FINRA's Annual Report is a consolidated report that includes all FINRA 
operations, and all press releases and communications are issued by 
FINRA.
    Operationally, the three corporate entities largely function as a 
single organization. The entities share many administrative and support 
functions including, for example, Corporate Communications and 
Government Relations, Corporate Real Estate and Corporate Security, 
Finance and Purchasing, Human Resources, Internal Audit, Legal, 
Meetings and Travel, Office of the Corporate Secretary, Office of the 
Ombudsman and Technology. These integrated functions promote efficient 
operations and conserve financial resources. In addition, the 
operational cohesiveness furthers FINRA's mission of protecting 
investors. FINRA Dispute Resolution staff, for example, works with the 
Department of Enforcement to identify misconduct by individuals or 
firms involved in arbitration cases that could justify further action.

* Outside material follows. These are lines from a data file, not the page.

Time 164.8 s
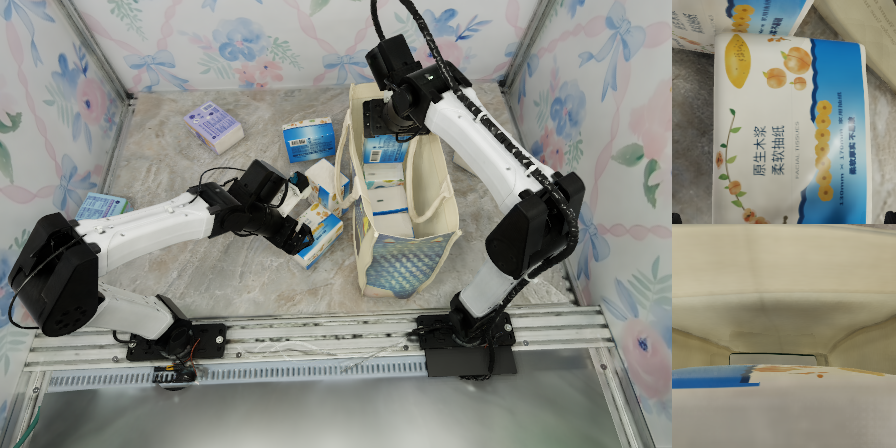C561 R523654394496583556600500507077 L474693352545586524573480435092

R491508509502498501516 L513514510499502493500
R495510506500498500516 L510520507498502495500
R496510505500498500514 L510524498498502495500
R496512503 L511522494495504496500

    There are also significant shared resources across entities in the 
areas of corporate governance and funding. With respect to governance, 
members of the FINRA Board's Regulatory Policy Committee currently 
serve as the directors of the boards of both FINRA Regulation and FINRA 
Dispute Resolution.\10\ Regarding funding, FINRA Dispute Resolution is 
not self-supporting and fees received from parties who use the 
arbitration and mediation programs are not sufficient to fund the 
forum's arbitration and mediation activities. Under the proposed 
merger, to supplement the fees collected from forum users, FINRA would 
continue to allocate revenues, as

[[Page 61547]]

necessary, from the overall FINRA enterprise, which would include 
revenue derived from member assessments, various fees and charges, and 
disciplinary fines with some exceptions.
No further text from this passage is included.